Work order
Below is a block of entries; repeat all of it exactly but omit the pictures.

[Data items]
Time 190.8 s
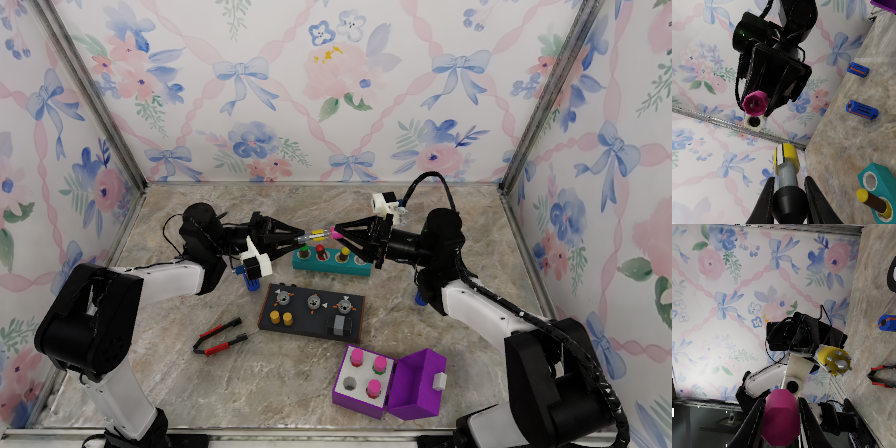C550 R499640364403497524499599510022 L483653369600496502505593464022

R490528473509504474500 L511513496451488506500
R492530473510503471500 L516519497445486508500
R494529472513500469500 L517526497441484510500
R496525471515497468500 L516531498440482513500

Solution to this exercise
Time 190.8 s
C550 R499640364403497524499599510022 L483653369600496502505593464022

R490528473509504474500 L511513496451488506500
R492530473510503471500 L516519497445486508500
R494529472513500469500 L517526497441484510500
R496525471515497468500 L516531498440482513500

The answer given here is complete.